1 A 3 O R N

LMGTFY v RTFM and AlphaStar

Created: 2020-07-26
Wordcount: 0.4k

RTFM means "read the fucking manual." LMGTFY means "let me google that for you." Both are responses typically given to questions whose content indicates that the querent has not bothered to do a minimal search for the answer.

Both are a little impolite, more apt for mental than actual exclamation. But what interests me is the philosophy behind each of them.

RTFM was first used in the late 70s and early 80s. LMGTFY apparently came into use in 2009.

The vision of knowledge behind RTFM is ordered and causal. You learn about the system you are using. This knowledge lets you understand what you are doing wrong. You then solve the problem.

The vision of knowledge behind RTFM is unordered and based of pattern-matching. Google gives us access to everyone else who has encountered a similar problem. One of these problems is almost certainly the same as yours, or almost the same, and can therefore let you solve the problem.

Put the difference in terms of reinforcement learning.

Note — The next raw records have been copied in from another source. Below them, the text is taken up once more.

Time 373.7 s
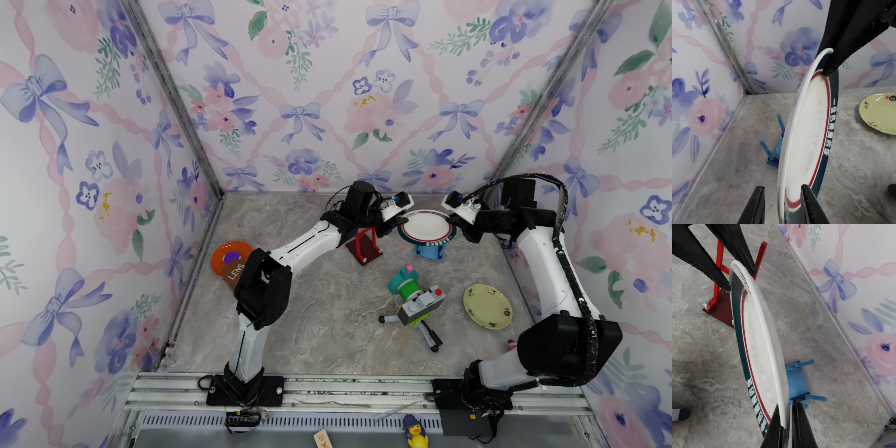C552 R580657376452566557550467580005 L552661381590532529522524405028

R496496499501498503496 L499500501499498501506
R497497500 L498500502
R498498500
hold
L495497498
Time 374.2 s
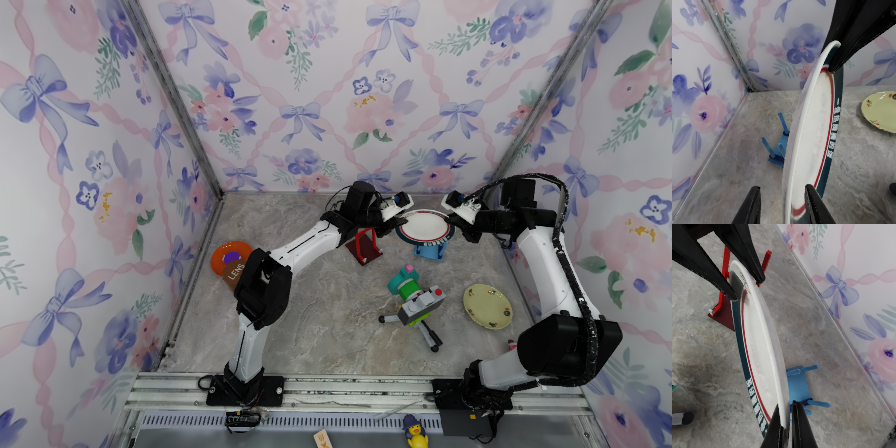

Both OpenAI Five and DeepMind's AlphaStar used model-free reinforcement learning to solve problems that has previously seemed to require model-based reinforcement learning.

That is, you would typically think that playing StarCraft II at a high level would involve thinking about what your opponent knows, does not know, and suspects; you would think it would involve predicting what your opponent would do, and forestalling this and preparing for it; you would think it would involve modeling your opponent.

The basic algorithm used by AlphaStar does no such thing. It is incapable of modeling an opponent. It anticipates absolutely nothing. It pictures nothing about what the opponent knows. Nevertheless, it is able to act as if it could predict what an opponent would do. It can do this because, while AlphaStar was being trained, it competed in a league with hundreds of other agents, trying to beat them all. It learned the things to do, when faced with a particular agent's intention, without ever learning to decipher that intention.

(Even after competing against hundreds of different agents for centuries of training time, one should note, it remained somewhat brittle against new strategies.)

LMGTFY reflects such a model-free vision of learning. You can encounter a problem for it, and immediately tap into the AlphaStar-like centuries of acquired experience of others. Just as AlphaStar acquires a reflex for solving a problem it does not understand, LMGTFY is a way of reflexively solving a problem that one does not understand, at least frequently.